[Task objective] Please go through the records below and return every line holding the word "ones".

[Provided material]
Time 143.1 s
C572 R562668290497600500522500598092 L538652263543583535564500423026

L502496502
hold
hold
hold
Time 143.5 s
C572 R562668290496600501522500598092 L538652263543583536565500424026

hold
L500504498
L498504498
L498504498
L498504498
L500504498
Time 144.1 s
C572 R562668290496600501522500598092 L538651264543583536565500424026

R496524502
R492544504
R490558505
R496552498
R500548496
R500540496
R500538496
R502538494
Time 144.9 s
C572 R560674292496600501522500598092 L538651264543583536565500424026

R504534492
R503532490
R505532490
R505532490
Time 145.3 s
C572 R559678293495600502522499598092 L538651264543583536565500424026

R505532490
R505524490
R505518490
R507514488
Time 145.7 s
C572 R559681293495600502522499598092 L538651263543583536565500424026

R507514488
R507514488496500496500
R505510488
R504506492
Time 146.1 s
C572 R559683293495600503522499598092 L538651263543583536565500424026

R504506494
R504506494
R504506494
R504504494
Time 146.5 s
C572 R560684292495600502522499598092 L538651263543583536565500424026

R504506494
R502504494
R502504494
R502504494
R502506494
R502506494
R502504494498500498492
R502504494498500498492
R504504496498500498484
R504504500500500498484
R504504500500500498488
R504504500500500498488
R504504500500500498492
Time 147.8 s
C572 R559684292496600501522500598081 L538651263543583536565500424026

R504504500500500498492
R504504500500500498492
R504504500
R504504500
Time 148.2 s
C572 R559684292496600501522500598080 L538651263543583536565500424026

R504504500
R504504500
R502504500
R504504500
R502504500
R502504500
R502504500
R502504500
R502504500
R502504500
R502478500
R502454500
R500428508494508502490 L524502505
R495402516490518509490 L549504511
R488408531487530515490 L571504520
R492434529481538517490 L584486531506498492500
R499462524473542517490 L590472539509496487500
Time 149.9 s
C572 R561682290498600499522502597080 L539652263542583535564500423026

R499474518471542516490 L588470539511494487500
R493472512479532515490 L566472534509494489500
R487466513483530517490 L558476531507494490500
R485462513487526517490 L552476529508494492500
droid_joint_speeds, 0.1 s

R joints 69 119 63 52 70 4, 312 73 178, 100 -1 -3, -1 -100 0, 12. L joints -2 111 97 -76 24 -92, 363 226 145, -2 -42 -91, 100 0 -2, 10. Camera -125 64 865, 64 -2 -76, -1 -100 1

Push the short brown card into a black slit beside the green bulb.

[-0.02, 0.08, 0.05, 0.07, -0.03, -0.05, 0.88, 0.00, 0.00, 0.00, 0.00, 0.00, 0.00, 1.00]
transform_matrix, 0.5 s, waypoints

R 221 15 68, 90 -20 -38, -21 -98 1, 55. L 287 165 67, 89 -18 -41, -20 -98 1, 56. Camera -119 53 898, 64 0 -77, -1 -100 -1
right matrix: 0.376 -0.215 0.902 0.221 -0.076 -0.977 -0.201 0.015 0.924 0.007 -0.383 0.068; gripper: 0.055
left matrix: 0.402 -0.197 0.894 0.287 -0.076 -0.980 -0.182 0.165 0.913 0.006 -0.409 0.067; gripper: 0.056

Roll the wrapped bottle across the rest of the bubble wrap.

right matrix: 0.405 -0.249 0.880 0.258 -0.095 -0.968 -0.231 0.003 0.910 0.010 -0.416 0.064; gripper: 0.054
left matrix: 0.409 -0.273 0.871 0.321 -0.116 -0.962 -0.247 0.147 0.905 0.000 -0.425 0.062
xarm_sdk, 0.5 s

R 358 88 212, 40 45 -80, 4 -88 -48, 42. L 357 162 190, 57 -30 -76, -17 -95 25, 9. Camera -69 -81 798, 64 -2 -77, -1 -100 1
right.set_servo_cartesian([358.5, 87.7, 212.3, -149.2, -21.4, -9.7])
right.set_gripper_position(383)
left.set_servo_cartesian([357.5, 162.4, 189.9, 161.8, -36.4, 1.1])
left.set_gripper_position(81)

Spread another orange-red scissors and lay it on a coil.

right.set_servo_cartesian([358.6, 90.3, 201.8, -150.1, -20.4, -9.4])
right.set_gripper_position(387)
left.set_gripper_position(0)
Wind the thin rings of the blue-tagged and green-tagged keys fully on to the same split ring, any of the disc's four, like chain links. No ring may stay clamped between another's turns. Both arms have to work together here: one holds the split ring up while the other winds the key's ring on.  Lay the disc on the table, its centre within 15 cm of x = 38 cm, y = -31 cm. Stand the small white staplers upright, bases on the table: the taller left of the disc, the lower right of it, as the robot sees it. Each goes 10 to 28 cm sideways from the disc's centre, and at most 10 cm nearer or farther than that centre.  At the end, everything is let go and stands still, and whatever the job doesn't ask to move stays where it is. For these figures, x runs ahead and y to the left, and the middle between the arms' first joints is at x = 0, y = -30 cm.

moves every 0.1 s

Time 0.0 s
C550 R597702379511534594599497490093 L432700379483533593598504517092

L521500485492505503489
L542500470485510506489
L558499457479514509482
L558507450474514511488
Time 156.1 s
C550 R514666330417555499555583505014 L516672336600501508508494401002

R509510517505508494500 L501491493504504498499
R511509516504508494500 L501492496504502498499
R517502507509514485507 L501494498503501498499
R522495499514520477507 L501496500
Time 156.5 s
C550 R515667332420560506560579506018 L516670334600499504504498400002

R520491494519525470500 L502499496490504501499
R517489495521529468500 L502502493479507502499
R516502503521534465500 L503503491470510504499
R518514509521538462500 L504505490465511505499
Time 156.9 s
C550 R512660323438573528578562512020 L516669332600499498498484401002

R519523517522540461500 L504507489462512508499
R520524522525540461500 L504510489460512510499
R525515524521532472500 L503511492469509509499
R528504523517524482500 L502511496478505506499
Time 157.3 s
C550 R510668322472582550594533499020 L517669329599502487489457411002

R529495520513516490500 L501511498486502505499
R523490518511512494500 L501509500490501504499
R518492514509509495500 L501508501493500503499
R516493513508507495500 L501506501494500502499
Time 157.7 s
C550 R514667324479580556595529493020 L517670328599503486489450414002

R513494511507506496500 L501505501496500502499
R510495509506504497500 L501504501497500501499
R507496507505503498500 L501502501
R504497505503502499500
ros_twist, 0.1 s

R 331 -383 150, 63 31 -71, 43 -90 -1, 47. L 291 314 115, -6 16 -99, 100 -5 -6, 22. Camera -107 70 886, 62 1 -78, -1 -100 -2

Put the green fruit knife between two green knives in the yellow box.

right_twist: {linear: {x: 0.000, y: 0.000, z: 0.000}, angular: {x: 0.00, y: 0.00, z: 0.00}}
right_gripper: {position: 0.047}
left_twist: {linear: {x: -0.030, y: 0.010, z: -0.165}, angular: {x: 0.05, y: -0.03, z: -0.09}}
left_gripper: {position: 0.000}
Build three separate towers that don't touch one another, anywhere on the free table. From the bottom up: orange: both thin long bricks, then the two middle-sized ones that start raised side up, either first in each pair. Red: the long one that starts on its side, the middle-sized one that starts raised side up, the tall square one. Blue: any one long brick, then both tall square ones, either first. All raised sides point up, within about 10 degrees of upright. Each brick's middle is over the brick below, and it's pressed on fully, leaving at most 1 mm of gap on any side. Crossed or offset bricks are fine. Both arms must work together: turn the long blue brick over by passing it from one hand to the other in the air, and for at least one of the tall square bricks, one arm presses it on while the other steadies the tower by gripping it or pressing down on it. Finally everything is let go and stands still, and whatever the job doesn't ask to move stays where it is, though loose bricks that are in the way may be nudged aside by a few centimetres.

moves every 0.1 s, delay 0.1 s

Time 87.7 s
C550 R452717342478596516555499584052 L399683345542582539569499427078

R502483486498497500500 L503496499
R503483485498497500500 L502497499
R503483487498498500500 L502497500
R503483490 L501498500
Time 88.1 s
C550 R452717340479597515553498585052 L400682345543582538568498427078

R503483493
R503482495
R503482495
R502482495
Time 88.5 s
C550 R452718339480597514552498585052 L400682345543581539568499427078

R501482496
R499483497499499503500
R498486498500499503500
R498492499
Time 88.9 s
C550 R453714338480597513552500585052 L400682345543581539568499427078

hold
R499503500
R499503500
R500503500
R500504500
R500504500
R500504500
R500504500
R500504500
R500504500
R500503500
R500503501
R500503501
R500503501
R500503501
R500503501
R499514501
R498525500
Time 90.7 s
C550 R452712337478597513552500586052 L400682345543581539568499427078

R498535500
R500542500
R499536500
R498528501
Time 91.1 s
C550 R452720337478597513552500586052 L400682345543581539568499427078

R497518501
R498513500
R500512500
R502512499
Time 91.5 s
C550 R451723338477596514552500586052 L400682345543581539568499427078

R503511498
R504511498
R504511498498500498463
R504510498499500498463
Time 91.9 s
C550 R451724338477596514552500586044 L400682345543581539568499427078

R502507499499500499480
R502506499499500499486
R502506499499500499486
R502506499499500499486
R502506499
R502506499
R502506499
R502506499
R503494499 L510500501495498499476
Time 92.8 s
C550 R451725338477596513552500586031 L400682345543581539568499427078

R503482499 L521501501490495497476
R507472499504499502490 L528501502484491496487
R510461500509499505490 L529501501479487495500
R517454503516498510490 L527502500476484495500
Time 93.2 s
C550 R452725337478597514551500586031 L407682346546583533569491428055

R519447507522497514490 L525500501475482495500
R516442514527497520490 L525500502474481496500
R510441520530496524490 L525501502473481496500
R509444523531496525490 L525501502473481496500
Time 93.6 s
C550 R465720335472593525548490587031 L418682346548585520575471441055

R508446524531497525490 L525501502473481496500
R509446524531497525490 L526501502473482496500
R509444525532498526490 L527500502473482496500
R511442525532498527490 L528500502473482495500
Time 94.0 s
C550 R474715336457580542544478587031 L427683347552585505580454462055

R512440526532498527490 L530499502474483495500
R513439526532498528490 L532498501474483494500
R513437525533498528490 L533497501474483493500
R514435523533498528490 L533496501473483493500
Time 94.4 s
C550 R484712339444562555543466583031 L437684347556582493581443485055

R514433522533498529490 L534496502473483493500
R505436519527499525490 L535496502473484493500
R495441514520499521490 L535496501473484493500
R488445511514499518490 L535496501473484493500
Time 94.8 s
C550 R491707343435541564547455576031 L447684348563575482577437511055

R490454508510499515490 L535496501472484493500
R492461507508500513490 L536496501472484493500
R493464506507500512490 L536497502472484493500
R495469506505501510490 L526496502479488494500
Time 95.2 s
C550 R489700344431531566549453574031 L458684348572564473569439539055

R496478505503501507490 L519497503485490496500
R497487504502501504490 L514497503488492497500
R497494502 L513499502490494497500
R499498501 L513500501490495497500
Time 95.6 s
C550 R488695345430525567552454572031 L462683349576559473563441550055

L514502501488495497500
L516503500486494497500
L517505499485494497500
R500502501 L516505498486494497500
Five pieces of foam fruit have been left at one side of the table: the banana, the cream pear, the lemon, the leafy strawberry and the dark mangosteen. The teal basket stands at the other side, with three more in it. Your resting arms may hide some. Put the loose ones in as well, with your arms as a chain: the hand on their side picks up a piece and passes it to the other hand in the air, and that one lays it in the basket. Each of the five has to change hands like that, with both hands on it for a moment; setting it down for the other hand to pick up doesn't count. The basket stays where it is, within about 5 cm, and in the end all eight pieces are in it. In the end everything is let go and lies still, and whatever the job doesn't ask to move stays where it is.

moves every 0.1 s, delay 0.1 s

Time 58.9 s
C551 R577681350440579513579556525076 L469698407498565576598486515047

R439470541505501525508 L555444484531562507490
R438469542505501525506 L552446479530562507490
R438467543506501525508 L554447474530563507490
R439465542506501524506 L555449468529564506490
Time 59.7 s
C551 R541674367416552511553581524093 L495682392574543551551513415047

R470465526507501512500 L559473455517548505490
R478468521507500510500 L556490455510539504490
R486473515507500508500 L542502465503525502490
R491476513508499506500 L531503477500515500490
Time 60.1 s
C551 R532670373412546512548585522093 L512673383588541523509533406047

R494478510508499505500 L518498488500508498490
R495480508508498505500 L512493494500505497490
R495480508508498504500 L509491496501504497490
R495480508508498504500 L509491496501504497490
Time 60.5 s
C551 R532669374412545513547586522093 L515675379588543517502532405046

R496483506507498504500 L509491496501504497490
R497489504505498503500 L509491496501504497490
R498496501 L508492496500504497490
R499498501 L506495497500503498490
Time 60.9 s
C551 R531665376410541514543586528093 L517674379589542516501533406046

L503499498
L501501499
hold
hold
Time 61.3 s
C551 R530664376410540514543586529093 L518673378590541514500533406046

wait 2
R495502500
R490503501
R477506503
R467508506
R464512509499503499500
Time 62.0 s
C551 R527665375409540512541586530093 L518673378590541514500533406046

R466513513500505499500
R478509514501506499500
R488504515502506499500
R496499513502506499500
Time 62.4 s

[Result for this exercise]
Build three separate towers that don't touch one another, anywhere on the free table. From the bottom up: orange: both thin long bricks, then the two middle-sized ones that start raised side up, either first in each pair. Red: the long one that starts on its side, the middle-sized one that starts raised side up, the tall square one. Blue: any one long brick, then both tall square ones, either first. All raised sides point up, within about 10 degrees of upright. Each brick's middle is over the brick below, and it's pressed on fully, leaving at most 1 mm of gap on any side. Crossed or offset bricks are fine. Both arms must work together: turn the long blue brick over by passing it from one hand to the other in the air, and for at least one of the tall square bricks, one arm presses it on while the other steadies the tower by gripping it or pressing down on it. Finally everything is let go and stands still, and whatever the job doesn't ask to move stays where it is, though loose bricks that are in the way may be nudged aside by a few centimetres.
Five pieces of foam fruit have been left at one side of the table: the banana, the cream pear, the lemon, the leafy strawberry and the dark mangosteen. The teal basket stands at the other side, with three more in it. Your resting arms may hide some. Put the loose ones in as well, with your arms as a chain: the hand on their side picks up a piece and passes it to the other hand in the air, and that one lays it in the basket. Each of the five has to change hands like that, with both hands on it for a moment; setting it down for the other hand to pick up doesn't count. The basket stays where it is, within about 5 cm, and in the end all eight pieces are in it. In the end everything is let go and lies still, and whatever the job doesn't ask to move stays where it is.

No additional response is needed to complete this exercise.